CVE-2015-4551: TARGETED DATA DISCLOSURE
Fixed in Apache OpenOffice 4.1.2
Announced November 4, 2015
A vulnerability in OpenOffice settings of OpenDocument Format files and templates allows silent access to files that are readable from an user account, over-riding the user's default configuration settings. Once these files are imported into a maliciously-crafted document, the data can be silently hidden in the document and possibly exported to an external party without being observed.
There are no known exploits of this vulnerabilty.
A proof-of-concept demonstration exists.
Vendor: The Apache Software Foundation
All Apache OpenOffice versions 4.1.1 and older are affected.
OpenOffice.org versions are also affected.
Apache OpenOffice users are urged to download and install Apache OpenOffice version 4.1.2 or later.
Apache OpenOffice 4.1.2 mitigates this vulnerability by ignoring in-document settings that over-ride default behavior when accessing data beyond the document itself. The automatic default behavior is changed to make such access evident to the user, who must then approve the access.
Nature of Attack
This vulnerability requires an exquisitely crafted attack to locate targeted files, silently retrieve them, and then deliver their data in a manner that escapes notice. Knowledge of the user's system and specific configuration is generally required.
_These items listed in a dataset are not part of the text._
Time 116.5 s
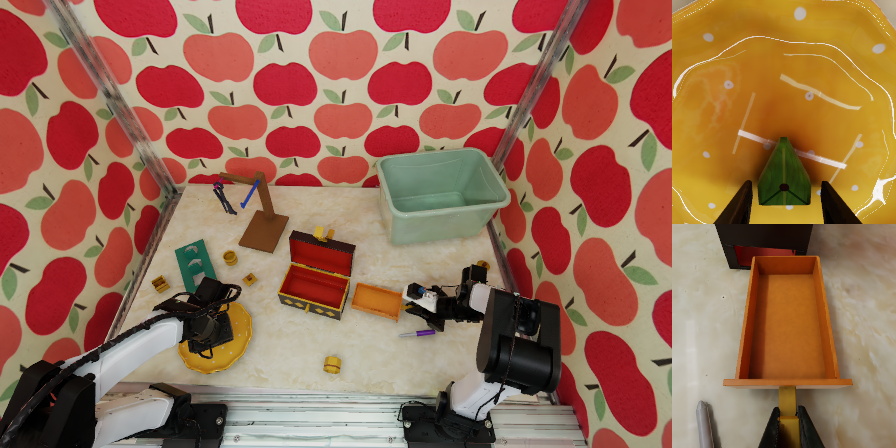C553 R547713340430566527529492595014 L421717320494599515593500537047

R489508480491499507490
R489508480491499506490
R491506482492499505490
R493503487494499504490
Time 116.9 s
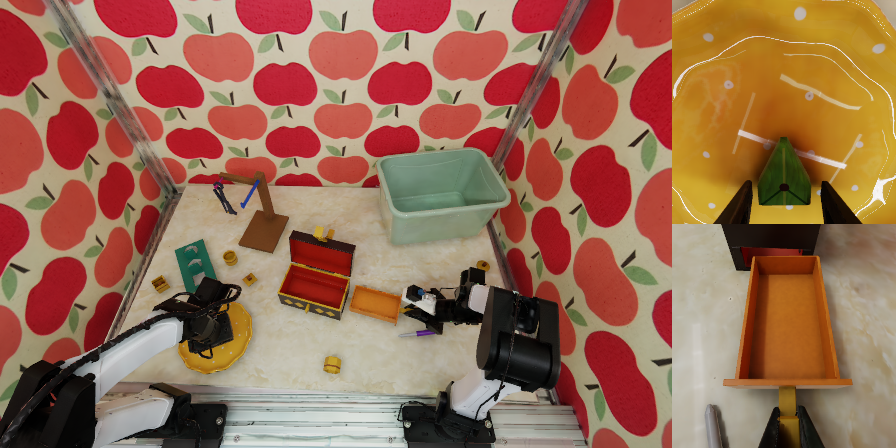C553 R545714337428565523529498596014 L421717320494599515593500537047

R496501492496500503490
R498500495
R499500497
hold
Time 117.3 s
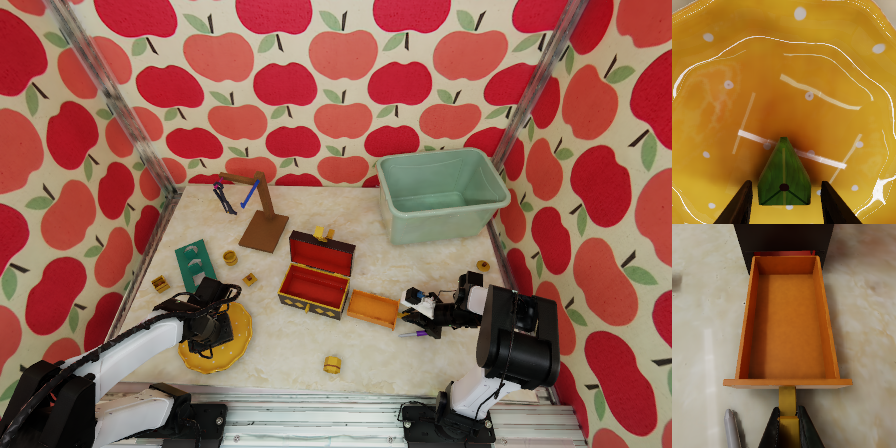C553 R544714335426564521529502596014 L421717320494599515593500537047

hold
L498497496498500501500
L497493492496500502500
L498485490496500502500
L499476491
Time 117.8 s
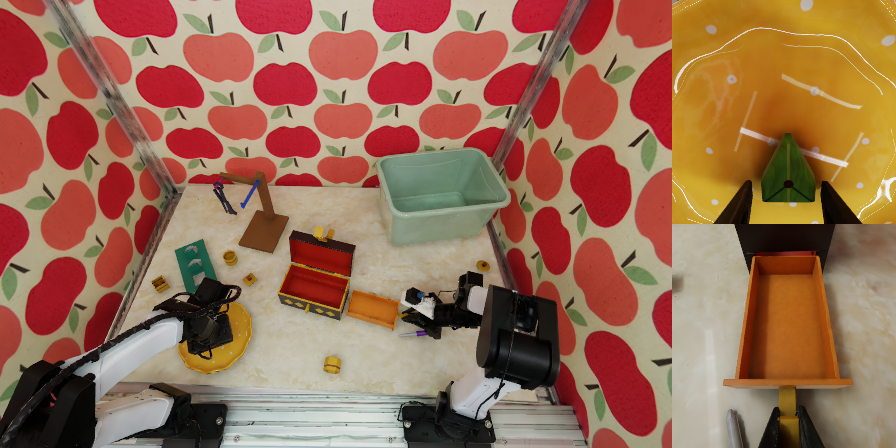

In addition to keeping Apache OpenOffice updated, users can reduce the threat of this kind of data access from ODF documents. Keep documents and sensitive materials separate from common, predictable locations, including on networks. Require additional access permissions for access to sensitive materials even when operating under the user's normal account.
The latest information on Apache OpenOffice security bulletins can be found at the Bulletin Archive page.
The Apache OpenOffice security team thanks Federico "fox" Scrinzi for reporting the defect and Stephan Bergmann of Red Hat for analysis and a repair solution.